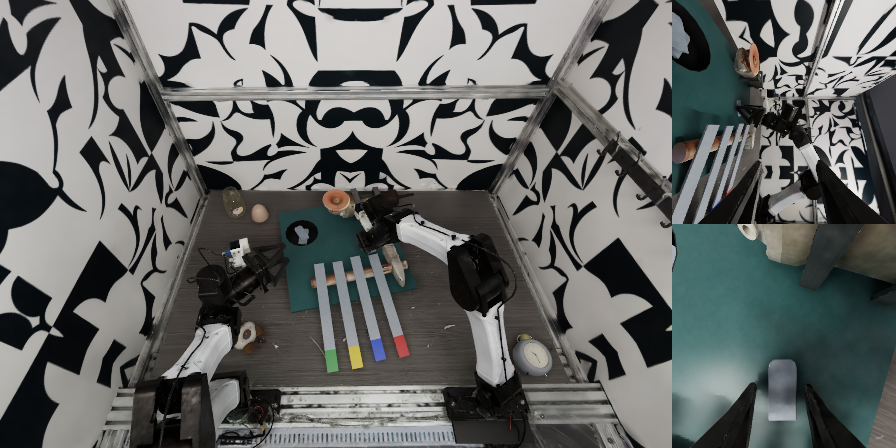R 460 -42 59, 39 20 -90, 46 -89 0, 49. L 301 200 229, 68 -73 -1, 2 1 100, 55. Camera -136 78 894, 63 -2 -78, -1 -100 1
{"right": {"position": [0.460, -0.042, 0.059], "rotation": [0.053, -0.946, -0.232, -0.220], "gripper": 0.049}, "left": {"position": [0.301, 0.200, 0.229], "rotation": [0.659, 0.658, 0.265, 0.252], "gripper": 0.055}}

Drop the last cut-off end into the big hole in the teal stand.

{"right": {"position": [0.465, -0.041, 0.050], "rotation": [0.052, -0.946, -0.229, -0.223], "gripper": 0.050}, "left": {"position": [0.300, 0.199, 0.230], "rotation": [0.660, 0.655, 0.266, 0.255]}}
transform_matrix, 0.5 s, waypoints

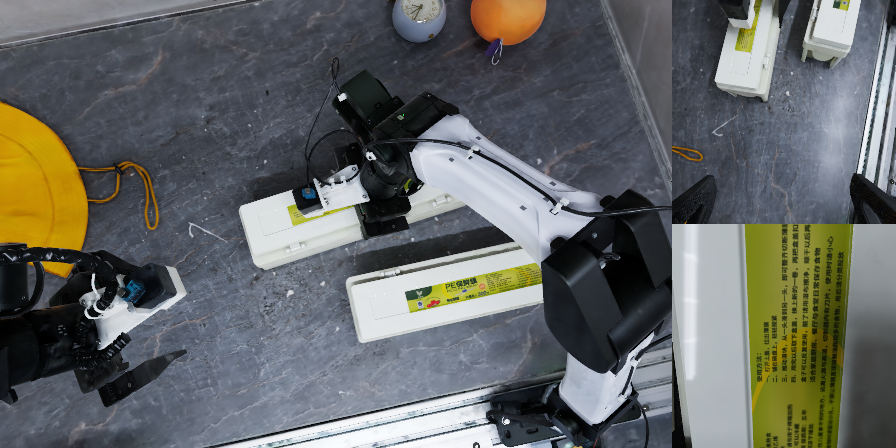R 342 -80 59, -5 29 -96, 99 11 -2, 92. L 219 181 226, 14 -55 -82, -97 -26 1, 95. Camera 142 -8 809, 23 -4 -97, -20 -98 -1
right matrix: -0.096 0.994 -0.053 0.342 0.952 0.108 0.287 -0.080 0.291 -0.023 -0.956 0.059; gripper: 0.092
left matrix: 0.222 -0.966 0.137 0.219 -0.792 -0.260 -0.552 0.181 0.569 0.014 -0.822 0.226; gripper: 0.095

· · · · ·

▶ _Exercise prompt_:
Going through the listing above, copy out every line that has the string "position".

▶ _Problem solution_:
{"right": {"position": [0.460, -0.042, 0.059], "rotation": [0.053, -0.946, -0.232, -0.220], "gripper": 0.049}, "left": {"position": [0.301, 0.200, 0.229], "rotation": [0.659, 0.658, 0.265, 0.252], "gripper": 0.055}}
{"right": {"position": [0.465, -0.041, 0.050], "rotation": [0.052, -0.946, -0.229, -0.223], "gripper": 0.050}, "left": {"position": [0.300, 0.199, 0.230], "rotation": [0.660, 0.655, 0.266, 0.255]}}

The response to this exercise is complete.